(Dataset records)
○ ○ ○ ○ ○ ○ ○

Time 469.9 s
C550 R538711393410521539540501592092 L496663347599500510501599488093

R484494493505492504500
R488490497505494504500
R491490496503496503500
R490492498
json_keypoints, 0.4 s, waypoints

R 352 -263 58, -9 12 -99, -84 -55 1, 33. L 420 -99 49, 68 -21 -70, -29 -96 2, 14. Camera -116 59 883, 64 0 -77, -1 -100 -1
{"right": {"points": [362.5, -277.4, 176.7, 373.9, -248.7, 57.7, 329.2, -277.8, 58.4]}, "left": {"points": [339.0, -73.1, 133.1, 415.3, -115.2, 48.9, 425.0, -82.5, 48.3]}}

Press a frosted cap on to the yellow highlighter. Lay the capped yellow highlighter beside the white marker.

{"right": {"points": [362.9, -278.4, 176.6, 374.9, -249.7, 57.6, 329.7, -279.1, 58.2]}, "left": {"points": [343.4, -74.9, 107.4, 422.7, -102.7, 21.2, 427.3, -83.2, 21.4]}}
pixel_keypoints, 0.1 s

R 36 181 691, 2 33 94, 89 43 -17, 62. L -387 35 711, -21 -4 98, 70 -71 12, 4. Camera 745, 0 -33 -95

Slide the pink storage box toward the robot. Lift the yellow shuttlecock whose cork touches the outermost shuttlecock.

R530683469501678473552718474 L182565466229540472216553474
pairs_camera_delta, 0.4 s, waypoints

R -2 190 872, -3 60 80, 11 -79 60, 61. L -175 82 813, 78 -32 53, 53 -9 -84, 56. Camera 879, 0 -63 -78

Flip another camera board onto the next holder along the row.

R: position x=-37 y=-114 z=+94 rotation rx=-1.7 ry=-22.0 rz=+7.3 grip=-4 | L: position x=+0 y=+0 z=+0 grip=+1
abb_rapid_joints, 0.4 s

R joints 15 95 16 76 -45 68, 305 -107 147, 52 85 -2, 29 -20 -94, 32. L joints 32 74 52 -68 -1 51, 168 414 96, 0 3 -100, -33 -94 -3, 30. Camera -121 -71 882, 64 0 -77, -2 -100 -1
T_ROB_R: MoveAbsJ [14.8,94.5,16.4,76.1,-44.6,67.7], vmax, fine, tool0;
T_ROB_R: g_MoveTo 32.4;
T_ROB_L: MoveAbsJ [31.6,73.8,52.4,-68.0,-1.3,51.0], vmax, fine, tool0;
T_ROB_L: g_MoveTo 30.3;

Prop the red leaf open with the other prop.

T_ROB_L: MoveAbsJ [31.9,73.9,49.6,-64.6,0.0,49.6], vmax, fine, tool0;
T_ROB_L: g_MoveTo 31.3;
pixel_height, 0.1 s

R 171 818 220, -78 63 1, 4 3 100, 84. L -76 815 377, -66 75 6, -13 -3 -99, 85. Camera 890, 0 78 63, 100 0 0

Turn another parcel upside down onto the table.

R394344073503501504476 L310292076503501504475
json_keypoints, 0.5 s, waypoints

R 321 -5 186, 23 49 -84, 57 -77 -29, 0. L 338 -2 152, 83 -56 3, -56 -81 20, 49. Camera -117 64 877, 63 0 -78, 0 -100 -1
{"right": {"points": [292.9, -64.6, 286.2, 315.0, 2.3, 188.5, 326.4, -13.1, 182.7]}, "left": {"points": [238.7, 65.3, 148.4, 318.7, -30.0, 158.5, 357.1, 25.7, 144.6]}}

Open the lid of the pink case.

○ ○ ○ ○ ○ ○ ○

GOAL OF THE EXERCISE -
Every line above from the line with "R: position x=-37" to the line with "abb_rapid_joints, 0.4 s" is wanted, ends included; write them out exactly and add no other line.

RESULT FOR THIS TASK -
R: position x=-37 y=-114 z=+94 rotation rx=-1.7 ry=-22.0 rz=+7.3 grip=-4 | L: position x=+0 y=+0 z=+0 grip=+1
abb_rapid_joints, 0.4 s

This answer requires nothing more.